Karisia Paponi: I’m focusing on more wearable designs at the moment and I have recently been working on an experimental draping technique. I’m trying to turn draping into a more contemporary element of fashion design. I’m experimenting at the moment with an innovative system that would allow a dress to drape by itself on the wearer’s body. Print-wise the new collection will be inspired by tarot cards that symbolise how human beings often resemble playing cards: we pretend we are as neutral and emotionless as cards, hiding our feelings, but deep down in our hearts we feel angry, sad or maybe crazily in love.

Your family works in the footwear business, do you feel that somehow your background helped you becoming a fashion designer?
Karisia Paponi: I grew up in a fashion environment and I think my family helped me to understand what I wanted to do with my life. I’m obsessed with shoes and maybe one day I will also work on an accessory line, but I must admit clothes allow me to give full rein to my creativity. Shoes are more complex and technical in many ways because they must respect the shape and silhouette of the foot, while you can create clothes that do not respect the shape of the human body.

You will stay in Vienna until the end of the year: what will you cherish of this experience and what plans do you have for the future?
Karisia Paponi: I’ve been very lucky to be able to take part in this project and to live this unique experience and I hope that, in future, I’ll be able to give the same chance to another person, maybe helping a young artist one day to develop his or her passions.
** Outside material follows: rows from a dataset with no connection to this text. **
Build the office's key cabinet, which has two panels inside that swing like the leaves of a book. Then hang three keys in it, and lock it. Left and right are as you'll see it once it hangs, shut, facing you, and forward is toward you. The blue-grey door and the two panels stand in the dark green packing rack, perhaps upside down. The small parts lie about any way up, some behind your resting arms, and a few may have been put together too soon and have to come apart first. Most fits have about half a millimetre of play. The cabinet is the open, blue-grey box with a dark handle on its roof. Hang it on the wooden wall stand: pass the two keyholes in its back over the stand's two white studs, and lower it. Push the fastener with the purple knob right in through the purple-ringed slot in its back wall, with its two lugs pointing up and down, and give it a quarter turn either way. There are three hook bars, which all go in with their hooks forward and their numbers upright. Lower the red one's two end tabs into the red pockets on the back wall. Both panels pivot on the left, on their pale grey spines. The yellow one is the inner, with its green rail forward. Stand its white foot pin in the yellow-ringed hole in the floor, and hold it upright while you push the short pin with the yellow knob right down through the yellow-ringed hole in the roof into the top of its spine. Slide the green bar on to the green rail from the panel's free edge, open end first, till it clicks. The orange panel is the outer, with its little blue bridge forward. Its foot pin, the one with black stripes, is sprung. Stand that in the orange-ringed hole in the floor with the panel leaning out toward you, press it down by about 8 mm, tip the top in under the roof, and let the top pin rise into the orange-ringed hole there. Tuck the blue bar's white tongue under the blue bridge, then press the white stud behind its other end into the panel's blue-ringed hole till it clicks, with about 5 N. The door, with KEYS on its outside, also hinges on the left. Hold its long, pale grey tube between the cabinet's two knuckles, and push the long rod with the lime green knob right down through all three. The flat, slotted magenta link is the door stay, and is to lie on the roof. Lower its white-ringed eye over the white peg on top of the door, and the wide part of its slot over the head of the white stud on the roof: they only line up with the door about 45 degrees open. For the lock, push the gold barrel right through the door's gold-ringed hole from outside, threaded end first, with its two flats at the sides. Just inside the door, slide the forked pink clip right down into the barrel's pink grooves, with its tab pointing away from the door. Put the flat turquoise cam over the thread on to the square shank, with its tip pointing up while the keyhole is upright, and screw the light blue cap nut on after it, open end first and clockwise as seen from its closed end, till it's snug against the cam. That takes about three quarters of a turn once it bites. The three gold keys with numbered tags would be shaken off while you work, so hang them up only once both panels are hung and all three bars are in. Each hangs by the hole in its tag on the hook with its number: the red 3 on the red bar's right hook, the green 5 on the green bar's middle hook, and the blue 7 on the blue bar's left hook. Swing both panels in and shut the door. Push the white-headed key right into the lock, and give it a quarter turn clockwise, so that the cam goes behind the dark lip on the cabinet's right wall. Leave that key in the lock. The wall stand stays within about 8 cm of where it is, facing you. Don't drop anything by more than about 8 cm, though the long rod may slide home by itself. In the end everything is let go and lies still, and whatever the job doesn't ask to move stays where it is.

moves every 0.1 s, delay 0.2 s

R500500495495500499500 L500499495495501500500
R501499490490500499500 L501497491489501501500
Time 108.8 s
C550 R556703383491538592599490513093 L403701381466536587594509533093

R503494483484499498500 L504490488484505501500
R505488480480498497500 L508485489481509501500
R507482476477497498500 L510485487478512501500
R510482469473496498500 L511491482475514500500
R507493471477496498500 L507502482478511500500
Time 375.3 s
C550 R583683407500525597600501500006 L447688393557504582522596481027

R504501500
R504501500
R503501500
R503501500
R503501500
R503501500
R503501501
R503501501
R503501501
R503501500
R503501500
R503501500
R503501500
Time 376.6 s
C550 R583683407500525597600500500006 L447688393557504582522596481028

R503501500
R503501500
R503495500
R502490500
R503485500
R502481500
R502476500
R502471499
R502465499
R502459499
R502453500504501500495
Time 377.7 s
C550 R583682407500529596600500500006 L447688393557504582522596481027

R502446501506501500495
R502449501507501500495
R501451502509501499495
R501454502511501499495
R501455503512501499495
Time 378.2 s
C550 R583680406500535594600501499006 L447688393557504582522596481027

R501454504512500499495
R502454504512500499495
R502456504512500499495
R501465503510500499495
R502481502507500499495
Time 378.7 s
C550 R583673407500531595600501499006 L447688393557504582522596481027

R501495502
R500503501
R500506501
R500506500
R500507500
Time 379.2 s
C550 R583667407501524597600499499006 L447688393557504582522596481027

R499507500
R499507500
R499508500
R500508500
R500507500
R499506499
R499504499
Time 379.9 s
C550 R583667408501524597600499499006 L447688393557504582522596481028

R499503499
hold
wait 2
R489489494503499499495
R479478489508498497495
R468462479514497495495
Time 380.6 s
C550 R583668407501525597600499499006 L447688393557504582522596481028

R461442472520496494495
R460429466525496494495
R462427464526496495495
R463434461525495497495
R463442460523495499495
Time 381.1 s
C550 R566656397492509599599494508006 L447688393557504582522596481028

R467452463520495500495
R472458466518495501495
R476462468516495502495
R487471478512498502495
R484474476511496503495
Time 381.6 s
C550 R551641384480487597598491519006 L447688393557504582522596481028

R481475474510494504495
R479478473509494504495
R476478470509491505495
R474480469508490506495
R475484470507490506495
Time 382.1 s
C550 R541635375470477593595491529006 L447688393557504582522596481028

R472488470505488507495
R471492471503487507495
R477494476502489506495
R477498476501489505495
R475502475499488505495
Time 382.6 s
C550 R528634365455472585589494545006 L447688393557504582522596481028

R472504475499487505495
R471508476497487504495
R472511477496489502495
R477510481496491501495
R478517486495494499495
For what regards the future, while I’ve always felt a great desire to start working for myself, I feel I’m not ready yet to launch my own label. So I think I’ll take part in a few more competitions such as the Hyères Festival as they are always good platforms to develop your knowledge and I’m also pondering at the moment on the possibility of doing an internship in New York at Proenza Schouler’s.

“50+ Anni di Moda Italiana” is at quartier21, Vienna, until 20th January 2010.